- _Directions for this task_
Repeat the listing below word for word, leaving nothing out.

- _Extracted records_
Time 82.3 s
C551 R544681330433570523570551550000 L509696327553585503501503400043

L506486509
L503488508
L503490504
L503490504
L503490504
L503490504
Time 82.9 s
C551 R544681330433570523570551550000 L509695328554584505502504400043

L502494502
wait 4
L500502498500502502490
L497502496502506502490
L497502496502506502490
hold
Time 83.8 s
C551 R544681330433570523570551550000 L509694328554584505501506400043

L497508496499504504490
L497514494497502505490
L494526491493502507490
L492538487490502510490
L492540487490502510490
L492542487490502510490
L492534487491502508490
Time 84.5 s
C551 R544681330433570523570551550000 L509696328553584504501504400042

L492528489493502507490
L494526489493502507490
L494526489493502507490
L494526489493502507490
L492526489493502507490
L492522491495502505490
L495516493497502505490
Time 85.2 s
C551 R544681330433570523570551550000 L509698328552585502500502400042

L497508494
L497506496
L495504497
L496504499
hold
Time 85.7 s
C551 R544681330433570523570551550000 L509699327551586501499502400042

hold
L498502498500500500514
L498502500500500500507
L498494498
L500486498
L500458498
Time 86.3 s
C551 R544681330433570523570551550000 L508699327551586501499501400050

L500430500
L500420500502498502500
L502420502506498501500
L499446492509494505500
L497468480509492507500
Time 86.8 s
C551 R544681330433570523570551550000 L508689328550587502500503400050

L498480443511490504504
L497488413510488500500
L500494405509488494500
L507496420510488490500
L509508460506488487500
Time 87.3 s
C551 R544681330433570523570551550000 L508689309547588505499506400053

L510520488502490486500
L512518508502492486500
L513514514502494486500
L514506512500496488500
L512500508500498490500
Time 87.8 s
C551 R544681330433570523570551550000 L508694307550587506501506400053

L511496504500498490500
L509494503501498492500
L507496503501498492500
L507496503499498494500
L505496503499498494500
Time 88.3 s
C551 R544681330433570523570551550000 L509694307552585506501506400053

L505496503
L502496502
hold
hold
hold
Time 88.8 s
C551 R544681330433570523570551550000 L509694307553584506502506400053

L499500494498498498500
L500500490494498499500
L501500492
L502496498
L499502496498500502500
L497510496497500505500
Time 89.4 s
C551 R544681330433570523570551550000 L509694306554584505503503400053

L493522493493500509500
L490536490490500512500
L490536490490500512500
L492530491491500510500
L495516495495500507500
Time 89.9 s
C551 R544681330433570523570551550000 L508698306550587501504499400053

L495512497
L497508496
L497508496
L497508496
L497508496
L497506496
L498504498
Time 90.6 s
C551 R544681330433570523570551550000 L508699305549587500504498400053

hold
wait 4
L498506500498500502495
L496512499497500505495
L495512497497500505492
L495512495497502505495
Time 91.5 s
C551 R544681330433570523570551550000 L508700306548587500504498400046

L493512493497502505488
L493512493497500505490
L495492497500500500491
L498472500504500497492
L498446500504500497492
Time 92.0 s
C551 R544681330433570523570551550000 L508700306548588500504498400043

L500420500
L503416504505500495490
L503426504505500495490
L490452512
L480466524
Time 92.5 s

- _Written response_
Time 82.3 s
C551 R544681330433570523570551550000 L509696327553585503501503400043

L506486509
L503488508
L503490504
L503490504
L503490504
L503490504
Time 82.9 s
C551 R544681330433570523570551550000 L509695328554584505502504400043

L502494502
wait 4
L500502498500502502490
L497502496502506502490
L497502496502506502490
hold
Time 83.8 s
C551 R544681330433570523570551550000 L509694328554584505501506400043

L497508496499504504490
L497514494497502505490
L494526491493502507490
L492538487490502510490
L492540487490502510490
L492542487490502510490
L492534487491502508490
Time 84.5 s
C551 R544681330433570523570551550000 L509696328553584504501504400042

L492528489493502507490
L494526489493502507490
L494526489493502507490
L494526489493502507490
L492526489493502507490
L492522491495502505490
L495516493497502505490
Time 85.2 s
C551 R544681330433570523570551550000 L509698328552585502500502400042

L497508494
L497506496
L495504497
L496504499
hold
Time 85.7 s
C551 R544681330433570523570551550000 L509699327551586501499502400042

hold
L498502498500500500514
L498502500500500500507
L498494498
L500486498
L500458498
Time 86.3 s
C551 R544681330433570523570551550000 L508699327551586501499501400050

L500430500
L500420500502498502500
L502420502506498501500
L499446492509494505500
L497468480509492507500
Time 86.8 s
C551 R544681330433570523570551550000 L508689328550587502500503400050

L498480443511490504504
L497488413510488500500
L500494405509488494500
L507496420510488490500
L509508460506488487500
Time 87.3 s
C551 R544681330433570523570551550000 L508689309547588505499506400053

L510520488502490486500
L512518508502492486500
L513514514502494486500
L514506512500496488500
L512500508500498490500
Time 87.8 s
C551 R544681330433570523570551550000 L508694307550587506501506400053

L511496504500498490500
L509494503501498492500
L507496503501498492500
L507496503499498494500
L505496503499498494500
Time 88.3 s
C551 R544681330433570523570551550000 L509694307552585506501506400053

L505496503
L502496502
hold
hold
hold
Time 88.8 s
C551 R544681330433570523570551550000 L509694307553584506502506400053

L499500494498498498500
L500500490494498499500
L501500492
L502496498
L499502496498500502500
L497510496497500505500
Time 89.4 s
C551 R544681330433570523570551550000 L509694306554584505503503400053

L493522493493500509500
L490536490490500512500
L490536490490500512500
L492530491491500510500
L495516495495500507500
Time 89.9 s
C551 R544681330433570523570551550000 L508698306550587501504499400053

L495512497
L497508496
L497508496
L497508496
L497508496
L497506496
L498504498
Time 90.6 s
C551 R544681330433570523570551550000 L508699305549587500504498400053

hold
wait 4
L498506500498500502495
L496512499497500505495
L495512497497500505492
L495512495497502505495
Time 91.5 s
C551 R544681330433570523570551550000 L508700306548587500504498400046

L493512493497502505488
L493512493497500505490
L495492497500500500491
L498472500504500497492
L498446500504500497492
Time 92.0 s
C551 R544681330433570523570551550000 L508700306548588500504498400043

L500420500
L503416504505500495490
L503426504505500495490
L490452512
L480466524
Time 92.5 s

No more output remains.